Wogegen das Papier „Nein“ sagt
Es ist wichtig zu wissen, was dieses Papier nicht sagt.
- Es sagt nicht, dass Codelco vollständig privatisiert werden sollte (also komplett verkauft werden sollte).
- Es sagt nicht, dass das Unternehmen scheitert, weil es nicht arbeitet. Die Daten zeigen, dass sie hart arbeiten.
- Es sagt nicht, dass der Verkauf von Anteilen schlecht ist. In der Tat zeigen die Simulationen, dass der Verkauf eines kleinen Teils von Anteilen sehr gut ist. Es wird erst dann schlecht, wenn man zu viel oder die falschen Anteile verkauft.
- Es behauptet nicht, dass das Computermodell des Unternehmens ein Kristallball ist. Der Autor betont vorsichtig, dass es sich um „Simulationen“ handelt, die auf den besten verfügbaren Daten basieren, und nicht um absolute Vorhersagen der Zukunft.
Das abschließende Fazkto
Das Papier kommt zu dem Schluss, dass Geld keine Magie ist. Man kann nicht einfach Bargeld in ein Unternehmen pumpen und erwarten, dass es ewig besser funktioniert. Es gibt eine „Grenze des öffentlichen Wertes“ – einen Punkt, an dem die Vorteile von mehr Geld durch das Chaos zu viel Menschen, die ein Stück vom Kuchen wollen, aufgewogen werden.
Für ein Unternehmen wie Codelco ist der beste Weg kein einziger großer Verkauf.

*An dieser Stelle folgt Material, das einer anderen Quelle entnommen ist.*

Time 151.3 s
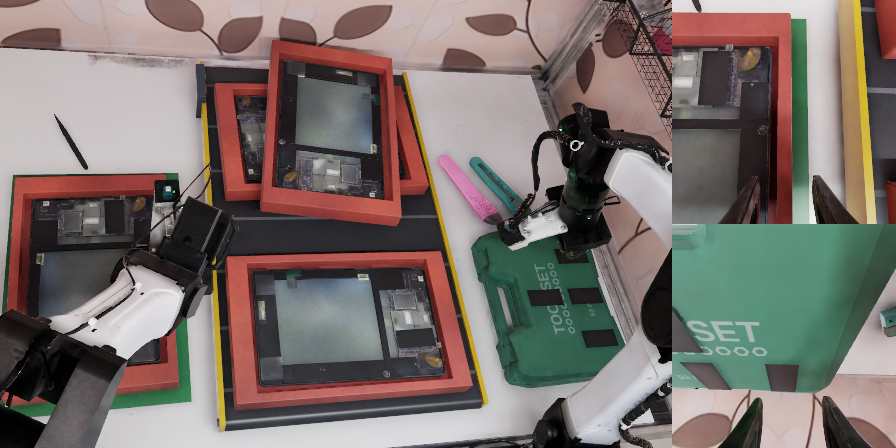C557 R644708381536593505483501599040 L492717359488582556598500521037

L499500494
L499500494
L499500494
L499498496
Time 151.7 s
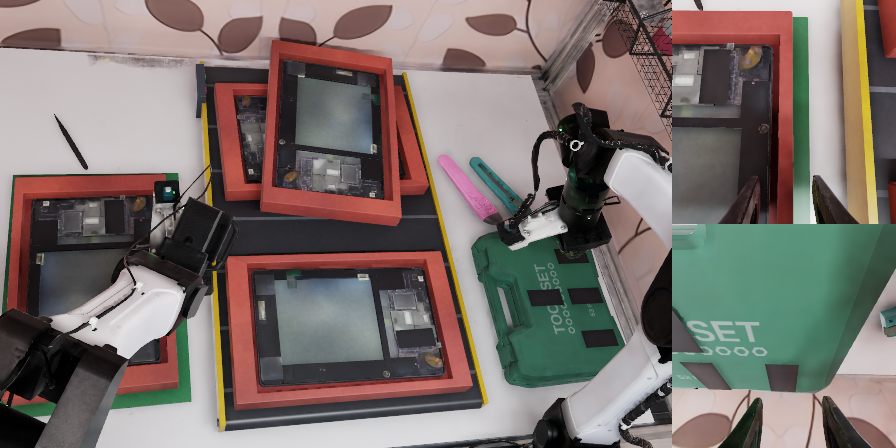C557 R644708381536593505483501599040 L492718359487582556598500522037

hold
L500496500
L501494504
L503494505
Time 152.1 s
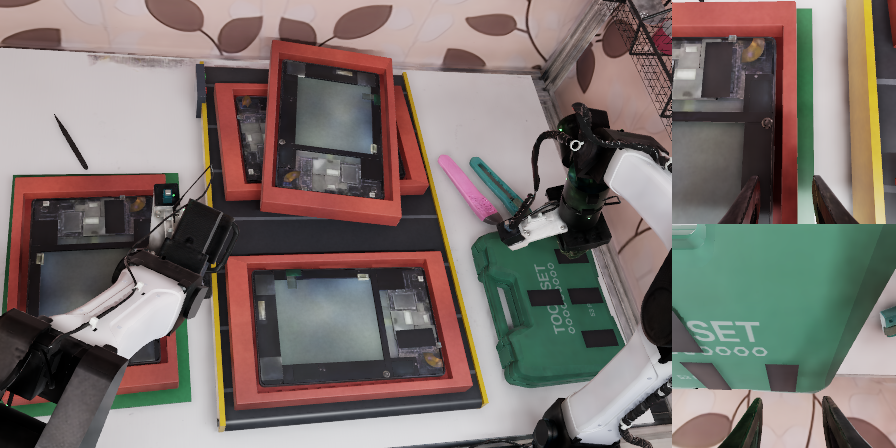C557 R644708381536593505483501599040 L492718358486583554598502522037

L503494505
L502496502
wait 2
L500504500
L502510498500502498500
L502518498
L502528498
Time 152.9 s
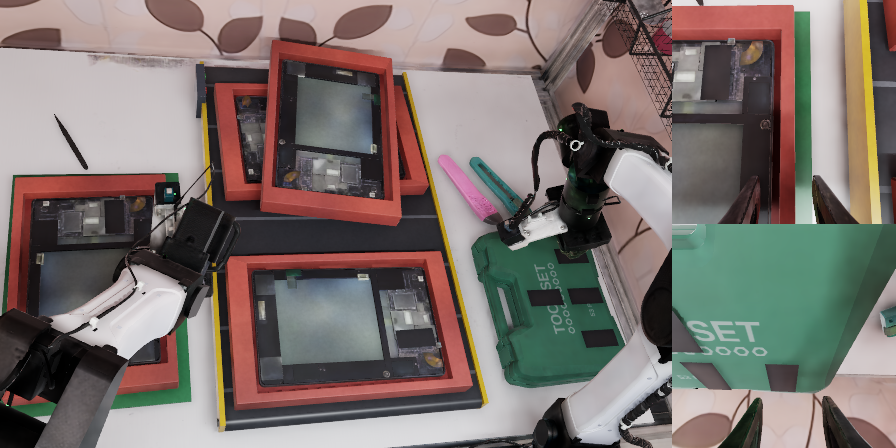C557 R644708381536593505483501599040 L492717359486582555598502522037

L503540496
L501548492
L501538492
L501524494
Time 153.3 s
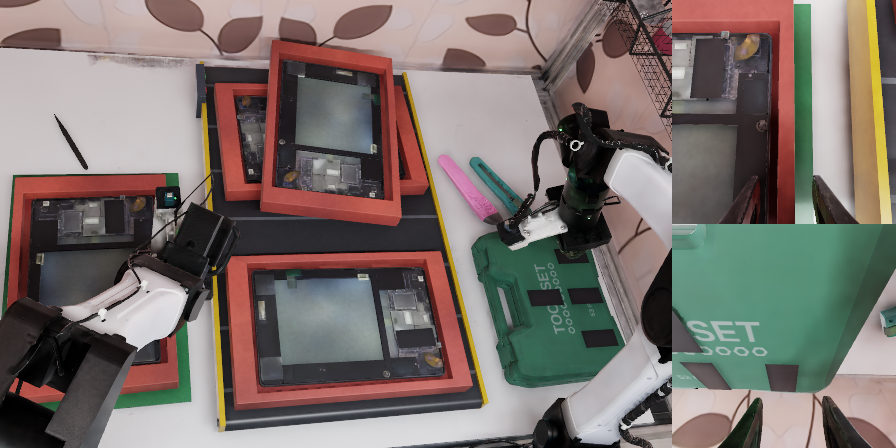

Es ist ein vorsichtiger, schrittweiser Tanz: Behalten Sie die Hauptkontrolle in den Händen des Staates, verkaufen Sie kleine, separate Teile spezifischer Projekte an Experten und beobachten Sie immer den „Verkehrsstau“ der Forderungen. Wenn sie dies tun, können sie den Fruchtbaum am Leben halten und das Dorf über Generationen hinweg ernähren. Wenn sie es nicht tun, könnten sie sich eines Tages mit einem vollen Bankkonto, aber einer leeren Plantage wiederfinden.